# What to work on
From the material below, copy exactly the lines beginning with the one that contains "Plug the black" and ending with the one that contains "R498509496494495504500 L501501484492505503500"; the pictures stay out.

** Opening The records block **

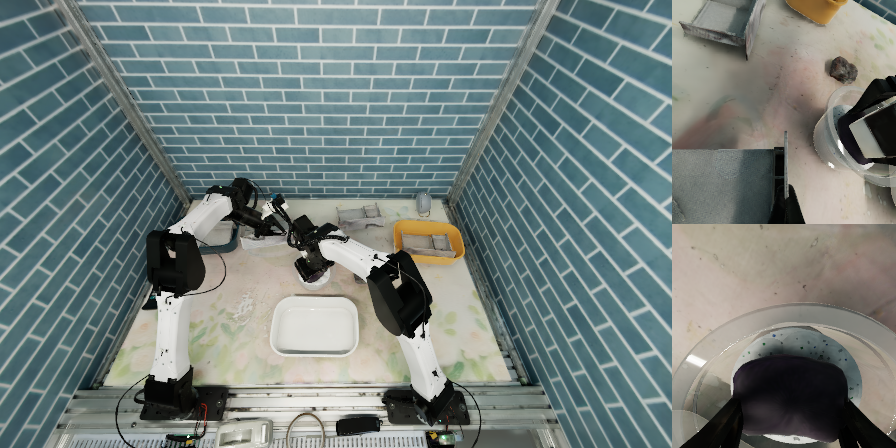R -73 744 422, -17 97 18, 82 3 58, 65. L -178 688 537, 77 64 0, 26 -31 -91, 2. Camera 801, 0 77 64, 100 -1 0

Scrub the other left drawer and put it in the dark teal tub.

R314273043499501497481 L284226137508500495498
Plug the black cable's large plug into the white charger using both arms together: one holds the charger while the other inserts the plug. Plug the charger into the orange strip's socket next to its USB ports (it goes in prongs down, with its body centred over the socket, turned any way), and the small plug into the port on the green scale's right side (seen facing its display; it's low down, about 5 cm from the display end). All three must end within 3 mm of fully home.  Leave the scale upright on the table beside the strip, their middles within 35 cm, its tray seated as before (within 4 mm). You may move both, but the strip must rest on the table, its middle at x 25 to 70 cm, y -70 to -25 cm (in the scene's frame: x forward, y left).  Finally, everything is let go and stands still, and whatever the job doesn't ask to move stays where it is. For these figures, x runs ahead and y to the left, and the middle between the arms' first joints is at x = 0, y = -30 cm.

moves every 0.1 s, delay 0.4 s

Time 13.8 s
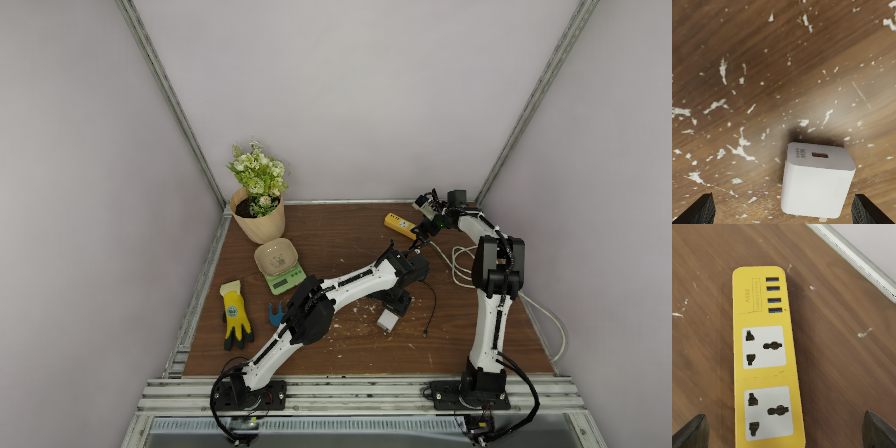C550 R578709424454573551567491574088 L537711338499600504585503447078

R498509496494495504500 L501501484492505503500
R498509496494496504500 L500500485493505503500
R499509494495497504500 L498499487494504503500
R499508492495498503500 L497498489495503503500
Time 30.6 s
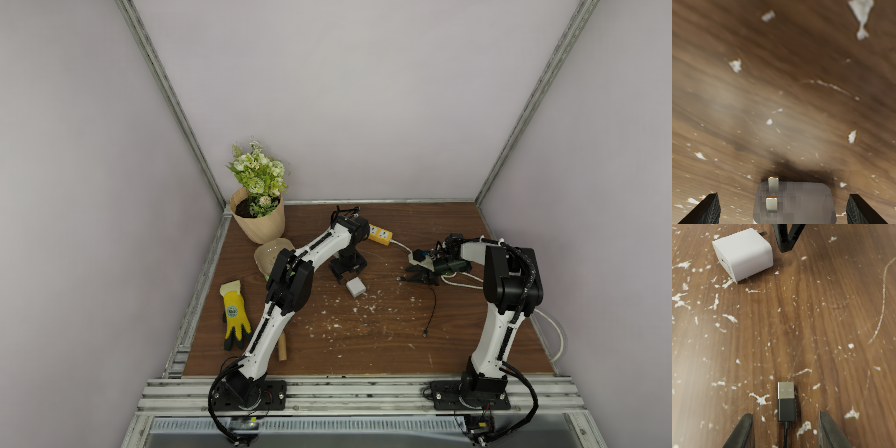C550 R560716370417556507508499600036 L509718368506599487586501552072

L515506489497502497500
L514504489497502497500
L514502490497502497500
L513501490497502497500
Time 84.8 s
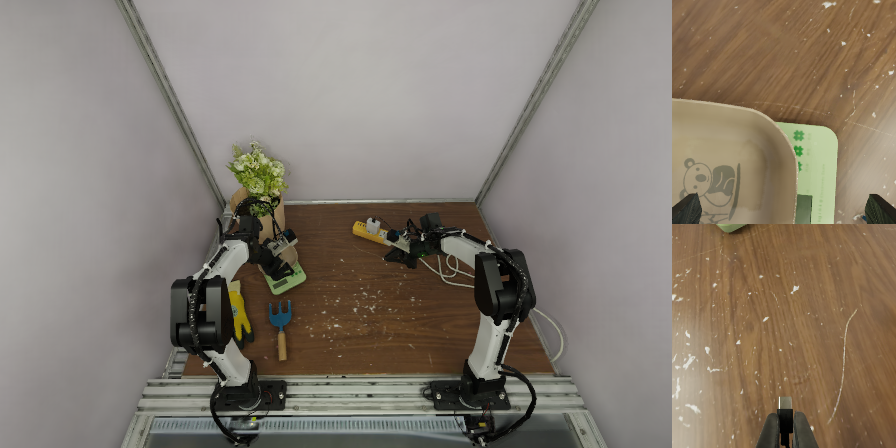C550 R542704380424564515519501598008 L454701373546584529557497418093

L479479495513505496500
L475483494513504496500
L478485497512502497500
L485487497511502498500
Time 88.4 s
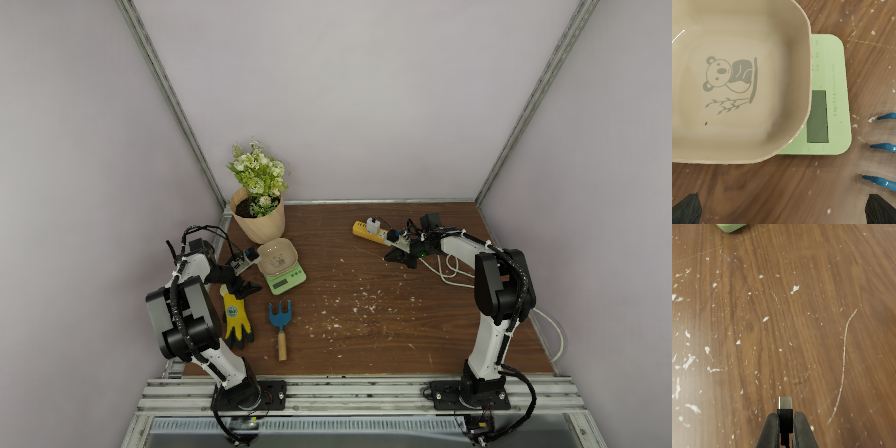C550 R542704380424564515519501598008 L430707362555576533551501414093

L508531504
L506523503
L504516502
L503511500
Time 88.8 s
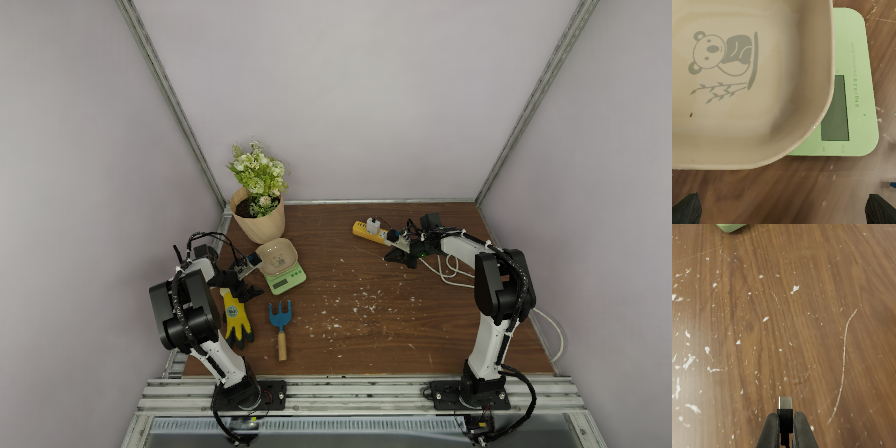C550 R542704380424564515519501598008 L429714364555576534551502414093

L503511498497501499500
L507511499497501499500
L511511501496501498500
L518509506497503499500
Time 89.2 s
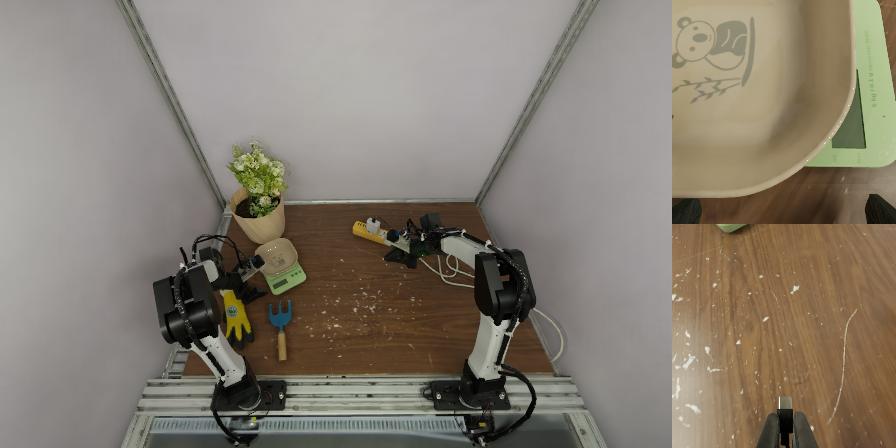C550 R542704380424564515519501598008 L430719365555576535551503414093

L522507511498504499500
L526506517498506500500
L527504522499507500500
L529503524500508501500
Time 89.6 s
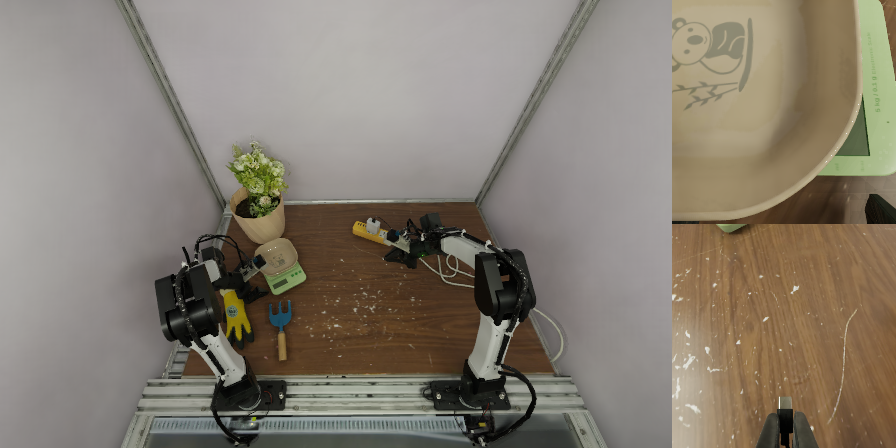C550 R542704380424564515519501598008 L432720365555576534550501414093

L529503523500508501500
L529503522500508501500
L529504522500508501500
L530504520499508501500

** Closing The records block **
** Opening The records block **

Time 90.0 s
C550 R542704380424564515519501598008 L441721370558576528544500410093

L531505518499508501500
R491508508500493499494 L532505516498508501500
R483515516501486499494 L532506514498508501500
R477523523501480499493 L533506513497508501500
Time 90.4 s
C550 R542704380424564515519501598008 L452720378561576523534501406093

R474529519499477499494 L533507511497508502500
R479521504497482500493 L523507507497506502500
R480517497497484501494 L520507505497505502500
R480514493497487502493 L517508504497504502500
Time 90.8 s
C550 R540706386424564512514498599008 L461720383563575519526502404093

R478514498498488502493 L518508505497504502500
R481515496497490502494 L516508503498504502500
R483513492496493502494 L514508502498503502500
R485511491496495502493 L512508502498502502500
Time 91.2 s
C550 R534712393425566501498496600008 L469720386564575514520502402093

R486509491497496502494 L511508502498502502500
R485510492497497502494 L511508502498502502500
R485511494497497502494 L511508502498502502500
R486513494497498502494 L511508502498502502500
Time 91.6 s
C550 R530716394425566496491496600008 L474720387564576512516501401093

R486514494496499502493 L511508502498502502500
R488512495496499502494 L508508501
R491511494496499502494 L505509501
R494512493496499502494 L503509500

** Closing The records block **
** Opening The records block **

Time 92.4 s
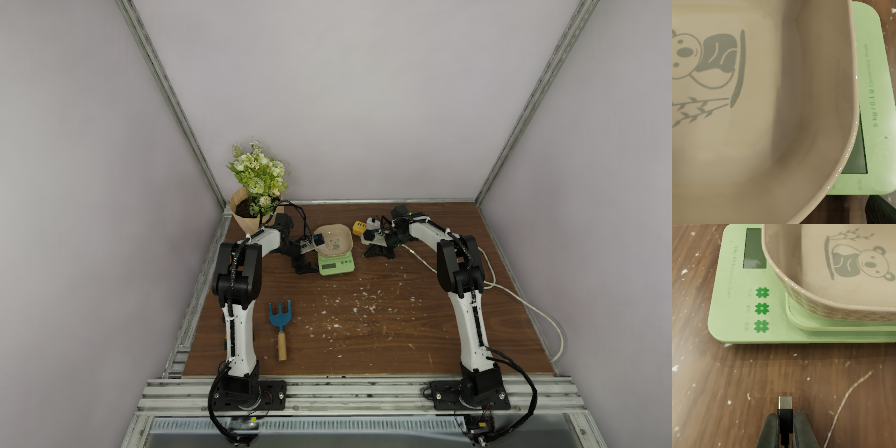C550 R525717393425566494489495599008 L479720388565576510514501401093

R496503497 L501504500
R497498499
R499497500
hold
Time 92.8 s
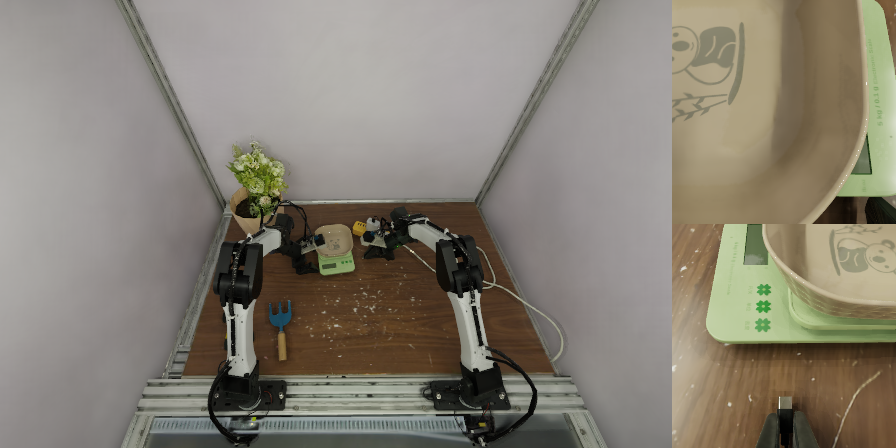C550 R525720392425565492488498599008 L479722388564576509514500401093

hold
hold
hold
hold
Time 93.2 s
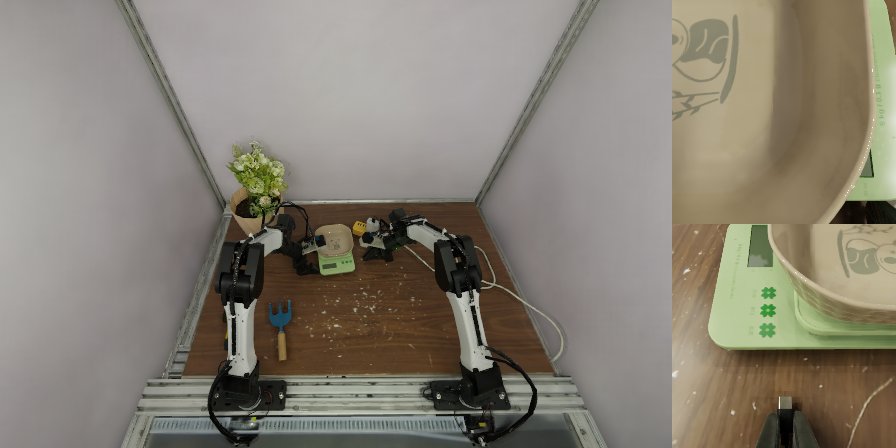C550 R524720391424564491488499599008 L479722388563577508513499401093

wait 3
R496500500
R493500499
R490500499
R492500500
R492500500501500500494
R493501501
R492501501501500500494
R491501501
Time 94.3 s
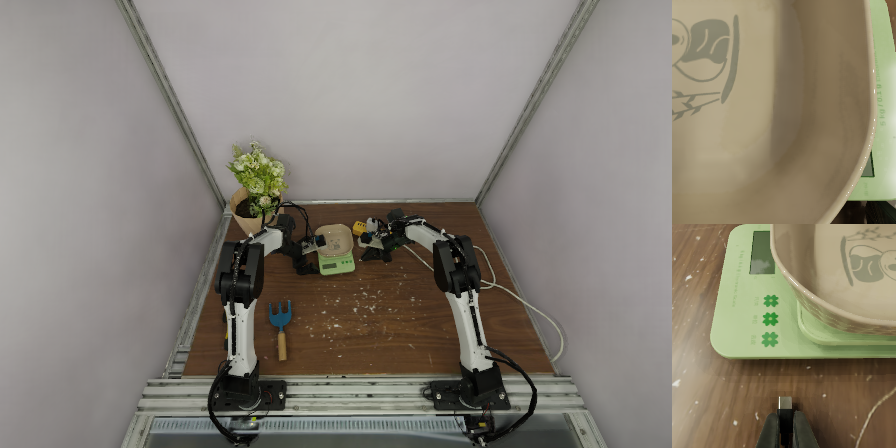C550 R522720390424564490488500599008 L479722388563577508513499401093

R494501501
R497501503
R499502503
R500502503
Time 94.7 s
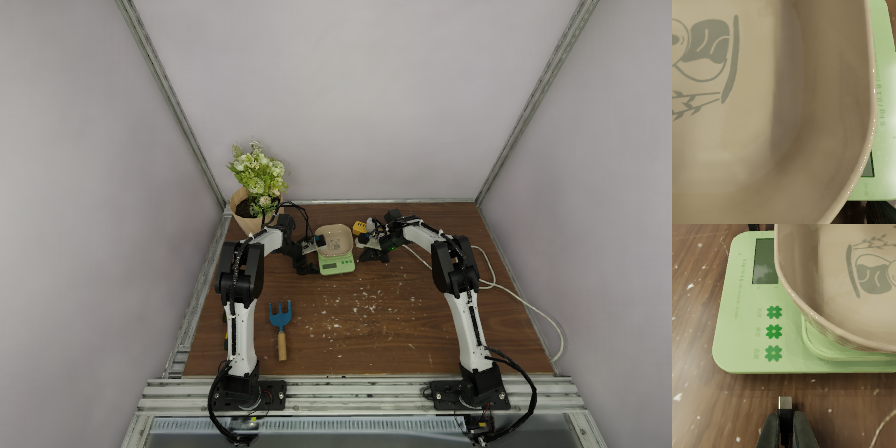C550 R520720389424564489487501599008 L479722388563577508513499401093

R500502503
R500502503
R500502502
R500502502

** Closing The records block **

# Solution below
Plug the black cable's large plug into the white charger using both arms together: one holds the charger while the other inserts the plug. Plug the charger into the orange strip's socket next to its USB ports (it goes in prongs down, with its body centred over the socket, turned any way), and the small plug into the port on the green scale's right side (seen facing its display; it's low down, about 5 cm from the display end). All three must end within 3 mm of fully home.  Leave the scale upright on the table beside the strip, their middles within 35 cm, its tray seated as before (within 4 mm). You may move both, but the strip must rest on the table, its middle at x 25 to 70 cm, y -70 to -25 cm (in the scene's frame: x forward, y left).  Finally, everything is let go and stands still, and whatever the job doesn't ask to move stays where it is. For these figures, x runs ahead and y to the left, and the middle between the arms' first joints is at x = 0, y = -30 cm.

moves every 0.1 s, delay 0.4 s

Time 13.8 s
C550 R578709424454573551567491574088 L537711338499600504585503447078

R498509496494495504500 L501501484492505503500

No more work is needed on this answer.